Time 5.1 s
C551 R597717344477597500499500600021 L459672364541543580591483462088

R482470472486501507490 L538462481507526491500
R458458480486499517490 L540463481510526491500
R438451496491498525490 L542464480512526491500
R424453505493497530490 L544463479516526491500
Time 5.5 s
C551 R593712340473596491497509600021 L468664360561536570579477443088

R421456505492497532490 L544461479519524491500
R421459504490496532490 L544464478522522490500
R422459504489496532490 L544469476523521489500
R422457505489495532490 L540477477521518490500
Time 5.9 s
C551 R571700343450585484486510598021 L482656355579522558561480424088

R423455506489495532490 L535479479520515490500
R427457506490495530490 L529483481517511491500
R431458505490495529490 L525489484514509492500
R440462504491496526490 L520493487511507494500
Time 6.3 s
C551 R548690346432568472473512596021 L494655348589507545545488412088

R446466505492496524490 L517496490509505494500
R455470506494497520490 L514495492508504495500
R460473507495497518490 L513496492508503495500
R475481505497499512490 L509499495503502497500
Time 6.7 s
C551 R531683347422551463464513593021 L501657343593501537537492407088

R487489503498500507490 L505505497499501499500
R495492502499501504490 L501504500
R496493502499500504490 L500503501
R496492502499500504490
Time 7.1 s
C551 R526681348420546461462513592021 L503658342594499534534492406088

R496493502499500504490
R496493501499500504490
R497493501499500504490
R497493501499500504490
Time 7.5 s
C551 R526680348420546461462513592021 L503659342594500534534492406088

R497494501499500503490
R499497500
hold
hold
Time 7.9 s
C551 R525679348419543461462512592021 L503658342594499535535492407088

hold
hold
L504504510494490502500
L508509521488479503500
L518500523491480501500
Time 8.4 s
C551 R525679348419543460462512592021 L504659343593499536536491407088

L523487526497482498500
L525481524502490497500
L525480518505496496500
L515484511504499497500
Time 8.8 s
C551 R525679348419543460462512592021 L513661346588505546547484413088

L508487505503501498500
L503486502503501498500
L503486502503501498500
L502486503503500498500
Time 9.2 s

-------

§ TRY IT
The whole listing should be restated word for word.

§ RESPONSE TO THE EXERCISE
Time 5.1 s
C551 R597717344477597500499500600021 L459672364541543580591483462088

R482470472486501507490 L538462481507526491500
R458458480486499517490 L540463481510526491500
R438451496491498525490 L542464480512526491500
R424453505493497530490 L544463479516526491500
Time 5.5 s
C551 R593712340473596491497509600021 L468664360561536570579477443088

R421456505492497532490 L544461479519524491500
R421459504490496532490 L544464478522522490500
R422459504489496532490 L544469476523521489500
R422457505489495532490 L540477477521518490500
Time 5.9 s
C551 R571700343450585484486510598021 L482656355579522558561480424088

R423455506489495532490 L535479479520515490500
R427457506490495530490 L529483481517511491500
R431458505490495529490 L525489484514509492500
R440462504491496526490 L520493487511507494500
Time 6.3 s
C551 R548690346432568472473512596021 L494655348589507545545488412088

R446466505492496524490 L517496490509505494500
R455470506494497520490 L514495492508504495500
R460473507495497518490 L513496492508503495500
R475481505497499512490 L509499495503502497500
Time 6.7 s
C551 R531683347422551463464513593021 L501657343593501537537492407088

R487489503498500507490 L505505497499501499500
R495492502499501504490 L501504500
R496493502499500504490 L500503501
R496492502499500504490
Time 7.1 s
C551 R526681348420546461462513592021 L503658342594499534534492406088

R496493502499500504490
R496493501499500504490
R497493501499500504490
R497493501499500504490
Time 7.5 s
C551 R526680348420546461462513592021 L503659342594500534534492406088

R497494501499500503490
R499497500
hold
hold
Time 7.9 s
C551 R525679348419543461462512592021 L503658342594499535535492407088

hold
hold
L504504510494490502500
L508509521488479503500
L518500523491480501500
Time 8.4 s
C551 R525679348419543460462512592021 L504659343593499536536491407088

L523487526497482498500
L525481524502490497500
L525480518505496496500
L515484511504499497500
Time 8.8 s
C551 R525679348419543460462512592021 L513661346588505546547484413088

L508487505503501498500
L503486502503501498500
L503486502503501498500
L502486503503500498500
Time 9.2 s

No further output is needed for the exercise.